Planktonic crustaceans use distinct, taxon-specific mechanisms of food uptake effective against diverse food particles and therefore the impact of coexisting groups on the food web is comprehensive. For instance, in the case of phytoplankton, larger particles are suppressed by copepods and smaller ones by cladocerans^9,39^. This implies a robust niche partitioning among studied groups of animals. Our results are partially consistent with this statement, specifically in the case of calanoid copepods and Daphnia spp. in the pre-bloom phase, when the isotopic niches of the animals were not overlapping. Also in this phase, a notable portion of the cyclopoid SEAc overlapped with both calanoid copepods and Daphnia spp. This suggests that cyclopoid copepods exhibit high opportunism in feeding compared to calanoid copepods and Daphnia spp.^37^. Finally, our results corroborate with the study of Santer et al*.*^58^ who demonstrated stable isotope-based evidence of cyclopoid copepods foraging on a wide spectrum of available food sources.
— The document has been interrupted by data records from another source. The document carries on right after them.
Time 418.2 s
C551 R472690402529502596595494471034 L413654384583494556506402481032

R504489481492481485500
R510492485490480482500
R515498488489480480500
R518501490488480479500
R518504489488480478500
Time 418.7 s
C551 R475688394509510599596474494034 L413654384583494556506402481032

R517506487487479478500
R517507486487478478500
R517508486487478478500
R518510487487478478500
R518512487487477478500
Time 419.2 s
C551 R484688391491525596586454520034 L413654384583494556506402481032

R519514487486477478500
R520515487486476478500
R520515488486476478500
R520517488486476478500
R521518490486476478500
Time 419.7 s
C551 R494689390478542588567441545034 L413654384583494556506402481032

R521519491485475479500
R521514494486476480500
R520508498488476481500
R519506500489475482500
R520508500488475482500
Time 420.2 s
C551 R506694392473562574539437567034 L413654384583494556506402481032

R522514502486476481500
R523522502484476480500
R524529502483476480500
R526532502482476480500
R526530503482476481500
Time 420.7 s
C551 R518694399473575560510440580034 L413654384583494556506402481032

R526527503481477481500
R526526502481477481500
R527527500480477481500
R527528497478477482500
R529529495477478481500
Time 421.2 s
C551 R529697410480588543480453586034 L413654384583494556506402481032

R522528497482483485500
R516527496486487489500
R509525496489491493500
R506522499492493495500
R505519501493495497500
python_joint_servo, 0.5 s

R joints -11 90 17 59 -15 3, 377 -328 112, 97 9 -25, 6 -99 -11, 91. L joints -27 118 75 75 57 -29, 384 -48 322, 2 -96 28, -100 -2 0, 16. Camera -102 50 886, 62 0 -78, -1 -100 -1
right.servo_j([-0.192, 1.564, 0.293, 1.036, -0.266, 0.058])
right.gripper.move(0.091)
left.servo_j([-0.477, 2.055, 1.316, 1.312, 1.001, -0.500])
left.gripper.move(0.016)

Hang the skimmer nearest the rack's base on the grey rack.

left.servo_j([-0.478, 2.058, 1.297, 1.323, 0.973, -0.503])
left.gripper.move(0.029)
During the phase of cyanobacterial bloom we observed an increased overlap in the isotopic niches of studied animals, suggesting that planktonic crustaceans shared available basal resources more evenly. The increased abundance of cyanobacteria (considered inedible or at least low-quality food) followed by a decreasing availability of eukaryotic phytoplankton, could have induced physiological and behavioral responses in crustacean grazers (enhanced tolerance and selective feeding;^17^) causing homogenization of their ecological niches. This conclusion is supported by Josué et al*.^59^, who found that cyanobacterial dominance altered the distribution of functional traits and reduced the functional dispersion of the zooplankton community, leading to an increase in the overlap of zooplankton niches. Mentioned study employed a trait-based approach that infers ecological responses from a priori defined functional traits of species, providing complementary but static view of niche dynamics^60^. Our study supports the conclusions of Josué et al.*^59^, with the evidence from measurements of stable isotopes (δ^13^C, δ^15^N) which are robust tracers of animals’ isotopic (ecological) niche spaces^61^.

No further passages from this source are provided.